Capillary electrophoresis for the analysis of the effect of sample preparation on early stages of Aβ 1–40 aggregation

Aggregation of the amyloid‐β protein (Aβ) contributes to the neurodegeneration characteristic of Alzheimer's disease. Of particular importance are the early stages of aggregation, which involve the formation of soluble oligomers and protofibrils. In these studies, we demonstrate the potential for CE with UV detection using a polyethylene oxide separation matrix to identify the evolution of various oligomeric species of Aβ 1–40 . To demonstrate the efficacy of this technique, UV‐CE was utilized to compare two methods commonly used to prepare Aβ for aggregation experiments and their effect on the formation of early aggregates. SEC‐purified Aβ 1–40 initially contained more small species, including monomer, than did freshly dissolved Aβ 1–40 pretreated with hexafluoroisopropanol. Strikingly, the lag time to oligomer formation for SEC‐isolated Aβ 1–40 samples was ∼23 h shorter compared to freshly dissolved Aβ 1–40 samples. Furthermore, oligomers formed from the aggregation of SEC‐purified Aβ 1–40 persisted within solution for a longer period of time.
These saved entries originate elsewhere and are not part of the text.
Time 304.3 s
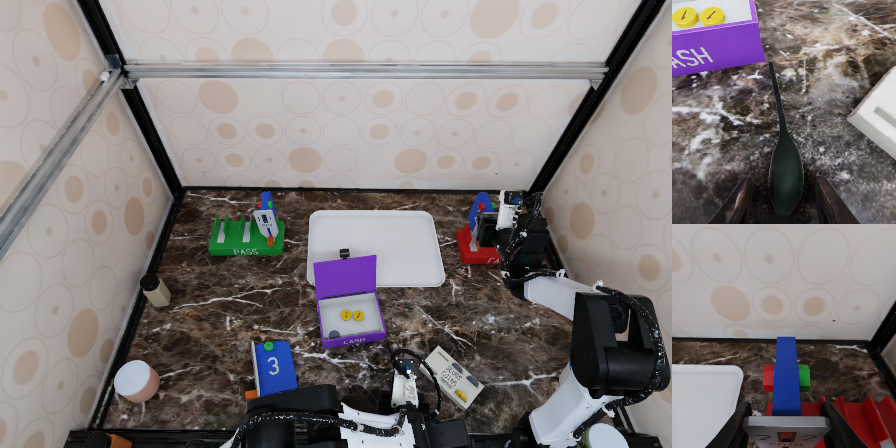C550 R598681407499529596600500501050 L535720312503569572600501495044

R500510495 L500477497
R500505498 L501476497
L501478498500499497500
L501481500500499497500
These results indicate that the initial sample preparation has a drastic influence on the early stages of Aβ 1–40 aggregation. This is the first report of the use of UV‐CE with a separation matrix to study the effect of sample preparation on early aggregation of Aβ 1–40 . UV‐CE was also used in parallel with dot blot analysis and inhibitory compounds to discern structural characteristics of individual oligomer peaks, demonstrating the capacity of UV‐CE as a complimentary technique to further understand the aggregation process.